Escaping the “Transit Sandbox”

The technical challenge of making transit work better – while essential – pales in significance to the adaptive challenge of building cities and a transportation policy system in which transit can work better.

The debate over whether rail transit has a place outside of America’s transit “legacy cities” – which Aaron Renn engages in a white paper for the Manhattan Institute – is an old one, dating back decades. All of the arguments that can be made on either side have been made before, and will undoubtedly be made again by people smarter than me.

The question I want to engage with is why we are bothering to have this particular debate at all.

The “bus vs. rail” and “expand vs. repair” debates are two of the most well-worn toys in what I’ll call the “transit sandbox.” The transit sandbox is a small, rather forlorn-looking place in the corner of the great transportation, urban and climate policy playground.
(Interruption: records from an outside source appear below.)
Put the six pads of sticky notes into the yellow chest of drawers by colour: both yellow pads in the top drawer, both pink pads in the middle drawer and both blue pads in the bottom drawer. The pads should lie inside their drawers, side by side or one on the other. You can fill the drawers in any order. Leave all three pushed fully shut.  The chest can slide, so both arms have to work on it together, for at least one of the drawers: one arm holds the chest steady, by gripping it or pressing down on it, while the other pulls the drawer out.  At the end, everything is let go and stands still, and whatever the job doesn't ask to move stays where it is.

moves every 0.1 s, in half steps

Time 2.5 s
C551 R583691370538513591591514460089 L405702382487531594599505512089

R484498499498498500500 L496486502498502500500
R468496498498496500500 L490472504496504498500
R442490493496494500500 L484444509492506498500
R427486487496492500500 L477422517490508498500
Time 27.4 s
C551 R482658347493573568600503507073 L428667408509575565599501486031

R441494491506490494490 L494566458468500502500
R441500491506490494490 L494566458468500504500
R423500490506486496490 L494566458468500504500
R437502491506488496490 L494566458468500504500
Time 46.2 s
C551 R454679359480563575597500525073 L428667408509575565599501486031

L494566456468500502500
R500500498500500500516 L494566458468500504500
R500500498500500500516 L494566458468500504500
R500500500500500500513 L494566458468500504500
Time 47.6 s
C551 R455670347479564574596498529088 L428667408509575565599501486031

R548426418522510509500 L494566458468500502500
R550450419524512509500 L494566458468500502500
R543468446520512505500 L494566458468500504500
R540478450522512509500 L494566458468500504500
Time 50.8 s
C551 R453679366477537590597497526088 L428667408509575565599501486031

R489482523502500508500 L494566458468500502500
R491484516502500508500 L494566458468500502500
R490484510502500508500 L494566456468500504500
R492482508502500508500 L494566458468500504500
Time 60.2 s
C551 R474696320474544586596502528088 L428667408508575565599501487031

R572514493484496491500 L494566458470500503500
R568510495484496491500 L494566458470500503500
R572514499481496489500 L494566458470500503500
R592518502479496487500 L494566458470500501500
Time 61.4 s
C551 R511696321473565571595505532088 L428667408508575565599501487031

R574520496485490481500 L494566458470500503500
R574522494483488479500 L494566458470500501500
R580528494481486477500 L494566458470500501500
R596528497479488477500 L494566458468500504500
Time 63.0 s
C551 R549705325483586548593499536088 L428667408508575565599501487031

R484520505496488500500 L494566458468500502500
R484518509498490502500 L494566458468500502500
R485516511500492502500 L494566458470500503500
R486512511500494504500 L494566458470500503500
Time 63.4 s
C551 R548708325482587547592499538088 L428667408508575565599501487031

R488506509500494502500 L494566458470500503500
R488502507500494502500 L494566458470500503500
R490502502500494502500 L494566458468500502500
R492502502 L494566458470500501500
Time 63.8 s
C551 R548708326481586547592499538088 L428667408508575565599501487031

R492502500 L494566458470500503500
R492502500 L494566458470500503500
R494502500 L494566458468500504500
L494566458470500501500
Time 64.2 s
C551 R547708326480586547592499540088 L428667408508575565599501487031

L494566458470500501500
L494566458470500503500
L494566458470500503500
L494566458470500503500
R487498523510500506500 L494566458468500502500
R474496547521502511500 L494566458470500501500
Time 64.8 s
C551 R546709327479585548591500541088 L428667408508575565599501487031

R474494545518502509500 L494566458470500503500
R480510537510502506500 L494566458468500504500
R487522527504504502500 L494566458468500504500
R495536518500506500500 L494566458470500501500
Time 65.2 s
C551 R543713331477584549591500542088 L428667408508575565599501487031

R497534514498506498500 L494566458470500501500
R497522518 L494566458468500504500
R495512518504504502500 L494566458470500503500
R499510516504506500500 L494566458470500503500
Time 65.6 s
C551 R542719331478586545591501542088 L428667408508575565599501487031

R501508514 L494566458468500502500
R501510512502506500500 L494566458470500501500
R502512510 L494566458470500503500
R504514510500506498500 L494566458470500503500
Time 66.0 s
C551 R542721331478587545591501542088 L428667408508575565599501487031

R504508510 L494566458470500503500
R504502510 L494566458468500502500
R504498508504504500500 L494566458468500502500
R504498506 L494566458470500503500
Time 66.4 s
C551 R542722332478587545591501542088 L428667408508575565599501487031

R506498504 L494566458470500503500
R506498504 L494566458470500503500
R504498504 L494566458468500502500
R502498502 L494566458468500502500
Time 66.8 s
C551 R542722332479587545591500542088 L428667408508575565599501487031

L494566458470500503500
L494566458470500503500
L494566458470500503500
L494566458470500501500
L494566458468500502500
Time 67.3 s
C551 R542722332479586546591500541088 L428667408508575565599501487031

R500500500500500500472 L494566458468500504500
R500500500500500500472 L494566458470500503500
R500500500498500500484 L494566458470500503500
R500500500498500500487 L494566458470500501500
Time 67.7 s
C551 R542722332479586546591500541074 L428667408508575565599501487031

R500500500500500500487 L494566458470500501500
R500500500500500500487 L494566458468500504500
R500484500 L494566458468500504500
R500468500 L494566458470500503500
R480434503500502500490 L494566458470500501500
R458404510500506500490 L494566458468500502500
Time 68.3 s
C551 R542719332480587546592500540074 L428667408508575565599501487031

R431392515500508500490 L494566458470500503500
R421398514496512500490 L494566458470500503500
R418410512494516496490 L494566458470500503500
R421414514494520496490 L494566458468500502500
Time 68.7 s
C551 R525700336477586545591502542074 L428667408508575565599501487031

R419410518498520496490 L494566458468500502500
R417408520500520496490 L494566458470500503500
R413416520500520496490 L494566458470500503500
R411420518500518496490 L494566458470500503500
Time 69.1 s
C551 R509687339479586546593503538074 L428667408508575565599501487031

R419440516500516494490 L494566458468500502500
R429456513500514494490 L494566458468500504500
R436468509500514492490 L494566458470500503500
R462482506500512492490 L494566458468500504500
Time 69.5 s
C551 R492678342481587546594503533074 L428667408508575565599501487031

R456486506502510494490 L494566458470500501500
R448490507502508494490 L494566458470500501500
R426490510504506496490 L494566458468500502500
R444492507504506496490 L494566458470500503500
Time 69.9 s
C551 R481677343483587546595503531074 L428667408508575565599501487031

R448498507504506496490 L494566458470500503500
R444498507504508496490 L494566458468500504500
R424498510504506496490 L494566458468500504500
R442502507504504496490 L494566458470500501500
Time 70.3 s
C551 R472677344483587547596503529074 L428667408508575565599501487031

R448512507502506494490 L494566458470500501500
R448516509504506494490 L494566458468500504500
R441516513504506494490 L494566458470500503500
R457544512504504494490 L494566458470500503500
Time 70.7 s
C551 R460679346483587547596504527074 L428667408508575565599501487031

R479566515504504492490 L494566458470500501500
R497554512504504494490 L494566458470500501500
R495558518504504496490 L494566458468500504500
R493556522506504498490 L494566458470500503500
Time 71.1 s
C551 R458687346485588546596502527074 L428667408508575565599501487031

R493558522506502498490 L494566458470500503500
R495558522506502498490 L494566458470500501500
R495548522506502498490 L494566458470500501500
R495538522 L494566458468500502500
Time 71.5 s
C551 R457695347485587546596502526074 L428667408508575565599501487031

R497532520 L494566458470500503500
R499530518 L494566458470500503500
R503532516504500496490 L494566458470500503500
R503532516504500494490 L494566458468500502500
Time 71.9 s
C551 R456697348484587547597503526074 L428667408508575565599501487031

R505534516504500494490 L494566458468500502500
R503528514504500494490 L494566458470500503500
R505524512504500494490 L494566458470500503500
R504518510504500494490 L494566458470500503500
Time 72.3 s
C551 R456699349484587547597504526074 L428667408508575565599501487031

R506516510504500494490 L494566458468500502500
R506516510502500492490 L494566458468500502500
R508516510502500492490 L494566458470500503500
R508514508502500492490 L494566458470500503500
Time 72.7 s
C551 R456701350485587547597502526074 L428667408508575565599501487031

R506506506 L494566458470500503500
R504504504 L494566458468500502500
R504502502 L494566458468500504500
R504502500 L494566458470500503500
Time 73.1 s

There are a few unwritten rules that one generally must accept to play there:

  1. There is a pool of money called “transit money” that is fixed and cannot be meaningfully expanded, regardless of public opinion. All debates about how to allocate “transit money” are a zero-sum game: it’s either bus or rail, either repair or expand.
  2. The form of the cities in which transit is implemented is fixed and cannot be meaningfully changed over any time span that matters. A “car city” can never become a “rail city” – even in part. Even in places with high demand for close-in housing and aspiration for more urban land uses, something – maybe NIMBY opposition to new urban development or Americans’ universal and unquenchable thirst for giant lawns – will ultimately result in more of the same.
  3. The most important decisions that affect the success or failure of transit happen within the transit sandbox. The explanation for why transit struggles to meet our (often unreasonable, given our historical investment patterns) expectations cannot be that transit competes against subsidized highways, parking, fossil fuels and sprawl, or that we assign to transit agencies the responsibility and cost of compensating for many of the automobile’s failings; but rather that transit itself is imperfect. Because the world outside the transit sandbox is unchangeable, the solution is to accept reality and either do transit differently, less ambitiously, or not at all.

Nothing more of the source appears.